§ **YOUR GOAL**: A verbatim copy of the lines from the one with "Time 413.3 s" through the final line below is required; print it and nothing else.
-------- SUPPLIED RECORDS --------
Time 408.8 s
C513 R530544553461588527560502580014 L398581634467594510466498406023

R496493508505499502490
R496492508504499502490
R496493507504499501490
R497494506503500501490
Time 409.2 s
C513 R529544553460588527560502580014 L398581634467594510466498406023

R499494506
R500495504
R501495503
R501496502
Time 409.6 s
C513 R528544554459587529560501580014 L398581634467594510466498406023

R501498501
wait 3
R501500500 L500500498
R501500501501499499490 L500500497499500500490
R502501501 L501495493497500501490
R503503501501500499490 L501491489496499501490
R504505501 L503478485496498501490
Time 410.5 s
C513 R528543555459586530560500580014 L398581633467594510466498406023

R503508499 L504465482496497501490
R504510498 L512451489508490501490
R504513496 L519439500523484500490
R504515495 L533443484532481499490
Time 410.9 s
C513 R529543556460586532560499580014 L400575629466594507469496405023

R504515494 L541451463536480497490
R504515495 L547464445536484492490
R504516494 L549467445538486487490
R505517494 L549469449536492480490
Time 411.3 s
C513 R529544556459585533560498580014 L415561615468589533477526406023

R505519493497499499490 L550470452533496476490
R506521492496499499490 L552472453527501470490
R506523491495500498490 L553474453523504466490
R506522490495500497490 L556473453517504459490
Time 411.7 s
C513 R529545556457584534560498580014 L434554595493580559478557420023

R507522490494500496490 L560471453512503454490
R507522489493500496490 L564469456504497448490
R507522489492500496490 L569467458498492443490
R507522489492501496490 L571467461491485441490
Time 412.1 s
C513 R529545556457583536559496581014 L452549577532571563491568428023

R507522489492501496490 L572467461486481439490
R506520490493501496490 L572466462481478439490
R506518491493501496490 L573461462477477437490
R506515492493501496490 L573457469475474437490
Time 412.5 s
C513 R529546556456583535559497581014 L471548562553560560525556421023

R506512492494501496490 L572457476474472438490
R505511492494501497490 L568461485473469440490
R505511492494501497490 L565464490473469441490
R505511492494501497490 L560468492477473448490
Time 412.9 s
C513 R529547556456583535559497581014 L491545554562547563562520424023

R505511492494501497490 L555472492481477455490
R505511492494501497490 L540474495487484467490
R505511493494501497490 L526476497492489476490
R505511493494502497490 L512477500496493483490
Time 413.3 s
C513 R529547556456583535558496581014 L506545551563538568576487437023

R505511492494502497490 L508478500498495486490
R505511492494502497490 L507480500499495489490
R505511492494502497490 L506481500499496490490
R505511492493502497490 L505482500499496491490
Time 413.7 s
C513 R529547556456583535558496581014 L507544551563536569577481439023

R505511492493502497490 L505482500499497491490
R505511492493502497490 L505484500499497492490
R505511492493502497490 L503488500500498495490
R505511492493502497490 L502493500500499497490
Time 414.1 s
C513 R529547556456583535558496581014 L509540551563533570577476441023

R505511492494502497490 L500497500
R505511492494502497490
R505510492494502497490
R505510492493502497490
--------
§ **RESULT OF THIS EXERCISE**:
Time 413.3 s
C513 R529547556456583535558496581014 L506545551563538568576487437023

R505511492494502497490 L508478500498495486490
R505511492494502497490 L507480500499495489490
R505511492494502497490 L506481500499496490490
R505511492493502497490 L505482500499496491490
Time 413.7 s
C513 R529547556456583535558496581014 L507544551563536569577481439023

R505511492493502497490 L505482500499497491490
R505511492493502497490 L505484500499497492490
R505511492493502497490 L503488500500498495490
R505511492493502497490 L502493500500499497490
Time 414.1 s
C513 R529547556456583535558496581014 L509540551563533570577476441023

R505511492494502497490 L500497500
R505511492494502497490
R505510492494502497490
R505510492493502497490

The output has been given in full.